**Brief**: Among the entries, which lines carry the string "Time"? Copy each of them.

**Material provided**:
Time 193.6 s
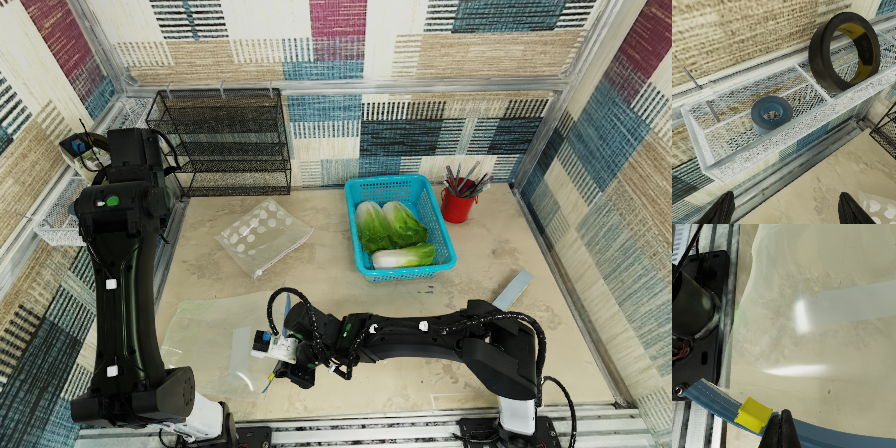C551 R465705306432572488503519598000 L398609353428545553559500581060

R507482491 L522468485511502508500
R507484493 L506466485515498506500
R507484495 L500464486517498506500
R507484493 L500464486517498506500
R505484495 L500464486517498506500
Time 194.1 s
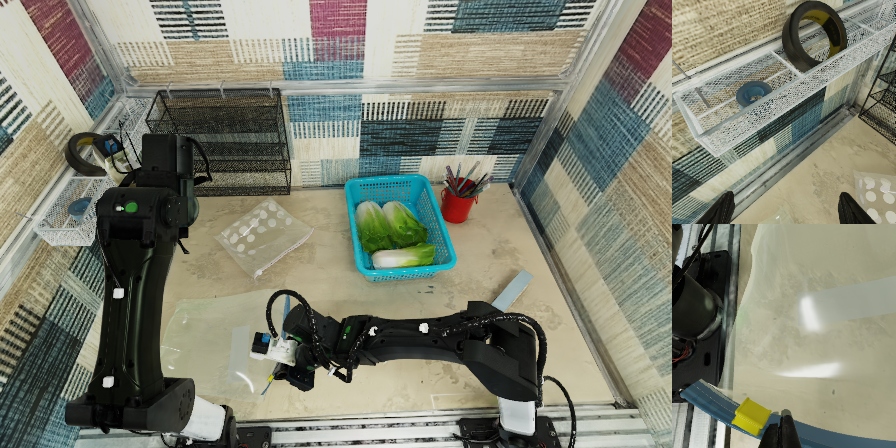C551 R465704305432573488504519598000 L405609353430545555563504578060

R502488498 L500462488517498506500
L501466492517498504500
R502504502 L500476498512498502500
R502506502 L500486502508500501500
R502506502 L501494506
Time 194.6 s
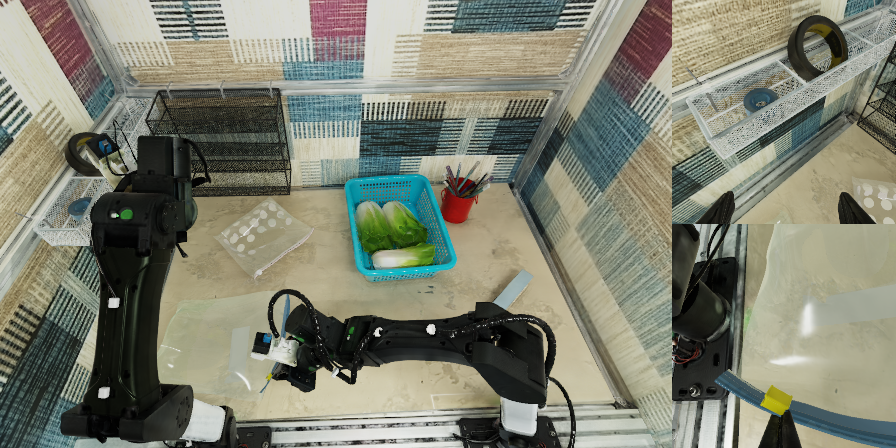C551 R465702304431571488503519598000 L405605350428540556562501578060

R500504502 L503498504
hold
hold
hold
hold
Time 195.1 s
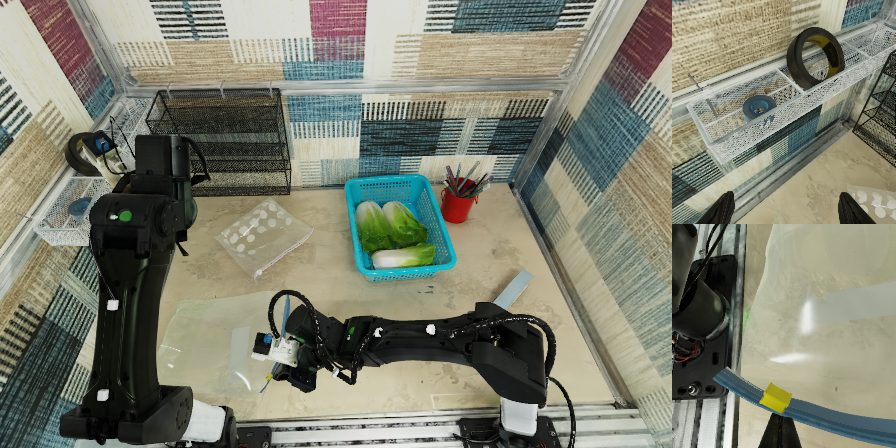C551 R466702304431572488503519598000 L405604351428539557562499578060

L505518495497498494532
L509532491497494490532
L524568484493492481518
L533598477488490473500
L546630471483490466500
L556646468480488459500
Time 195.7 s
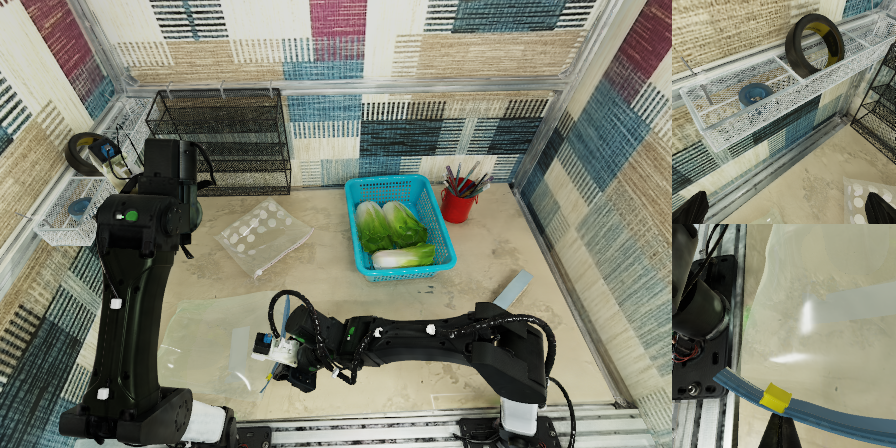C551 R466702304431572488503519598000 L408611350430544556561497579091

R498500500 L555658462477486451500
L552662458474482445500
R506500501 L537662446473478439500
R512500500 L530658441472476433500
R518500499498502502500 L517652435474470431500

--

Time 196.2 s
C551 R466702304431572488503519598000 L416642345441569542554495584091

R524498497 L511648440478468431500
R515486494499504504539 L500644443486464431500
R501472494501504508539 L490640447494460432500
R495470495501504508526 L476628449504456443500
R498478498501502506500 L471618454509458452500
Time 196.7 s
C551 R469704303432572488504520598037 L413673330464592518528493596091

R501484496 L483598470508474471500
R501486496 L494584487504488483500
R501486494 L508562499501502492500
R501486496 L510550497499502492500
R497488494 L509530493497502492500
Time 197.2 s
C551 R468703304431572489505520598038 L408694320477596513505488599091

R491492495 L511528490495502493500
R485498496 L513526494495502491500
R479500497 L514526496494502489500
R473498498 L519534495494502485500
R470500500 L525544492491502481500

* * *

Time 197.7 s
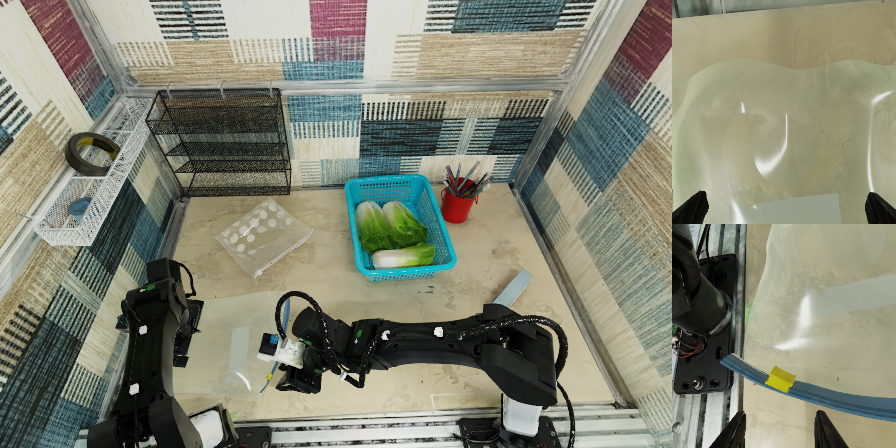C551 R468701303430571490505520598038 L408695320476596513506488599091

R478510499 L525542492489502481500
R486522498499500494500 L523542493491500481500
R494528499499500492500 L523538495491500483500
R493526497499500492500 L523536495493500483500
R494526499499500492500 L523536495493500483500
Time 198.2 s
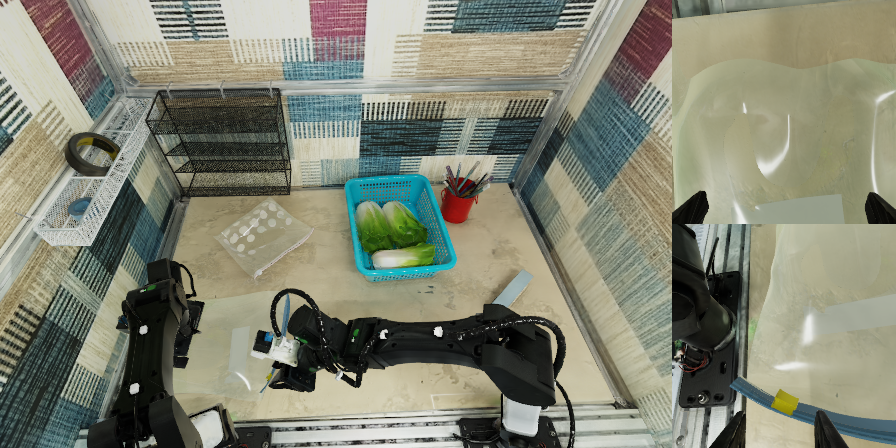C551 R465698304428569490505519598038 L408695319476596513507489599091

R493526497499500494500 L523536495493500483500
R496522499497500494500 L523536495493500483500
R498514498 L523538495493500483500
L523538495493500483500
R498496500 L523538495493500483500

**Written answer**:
Time 193.6 s
Time 194.1 s
Time 194.6 s
Time 195.1 s
Time 195.7 s
Time 196.2 s
Time 196.7 s
Time 197.2 s
Time 197.7 s
Time 198.2 s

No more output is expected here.